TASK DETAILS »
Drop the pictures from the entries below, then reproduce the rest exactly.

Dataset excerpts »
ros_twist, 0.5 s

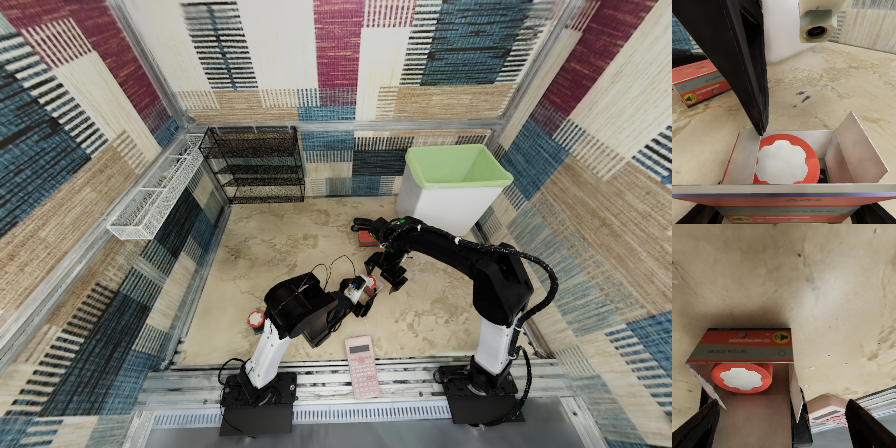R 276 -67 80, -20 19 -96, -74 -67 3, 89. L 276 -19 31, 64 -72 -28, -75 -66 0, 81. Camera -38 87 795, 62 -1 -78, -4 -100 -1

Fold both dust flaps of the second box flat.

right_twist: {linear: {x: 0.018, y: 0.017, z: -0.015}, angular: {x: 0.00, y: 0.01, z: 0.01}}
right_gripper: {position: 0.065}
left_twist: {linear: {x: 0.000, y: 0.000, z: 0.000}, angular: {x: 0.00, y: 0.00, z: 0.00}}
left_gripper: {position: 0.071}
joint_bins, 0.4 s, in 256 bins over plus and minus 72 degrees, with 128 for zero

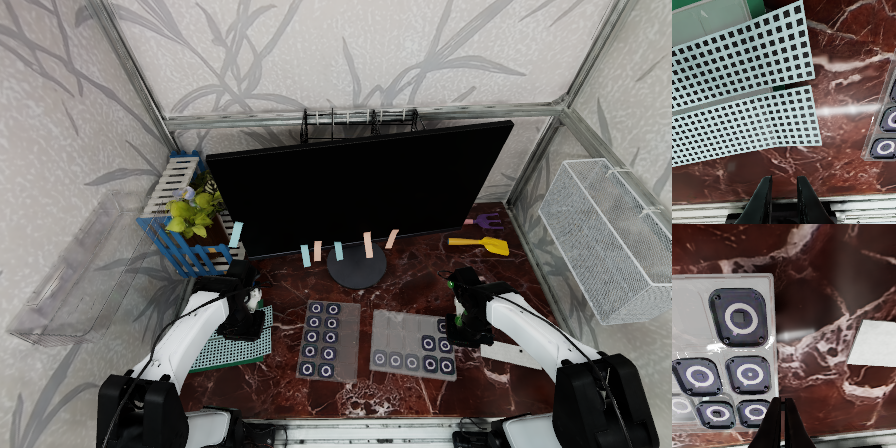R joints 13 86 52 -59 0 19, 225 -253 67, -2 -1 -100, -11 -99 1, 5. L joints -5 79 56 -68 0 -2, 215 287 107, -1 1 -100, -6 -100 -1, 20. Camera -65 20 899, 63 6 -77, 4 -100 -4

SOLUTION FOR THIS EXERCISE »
ros_twist, 0.5 s

R 276 -67 80, -20 19 -96, -74 -67 3, 89. L 276 -19 31, 64 -72 -28, -75 -66 0, 81. Camera -38 87 795, 62 -1 -78, -4 -100 -1

Fold both dust flaps of the second box flat.

right_twist: {linear: {x: 0.018, y: 0.017, z: -0.015}, angular: {x: 0.00, y: 0.01, z: 0.01}}
right_gripper: {position: 0.065}
left_twist: {linear: {x: 0.000, y: 0.000, z: 0.000}, angular: {x: 0.00, y: 0.00, z: 0.00}}
left_gripper: {position: 0.071}
joint_bins, 0.4 s, in 256 bins over plus and minus 72 degrees, with 128 for zero

R joints 13 86 52 -59 0 19, 225 -253 67, -2 -1 -100, -11 -99 1, 5. L joints -5 79 56 -68 0 -2, 215 287 107, -1 1 -100, -6 -100 -1, 20. Camera -65 20 899, 63 6 -77, 4 -100 -4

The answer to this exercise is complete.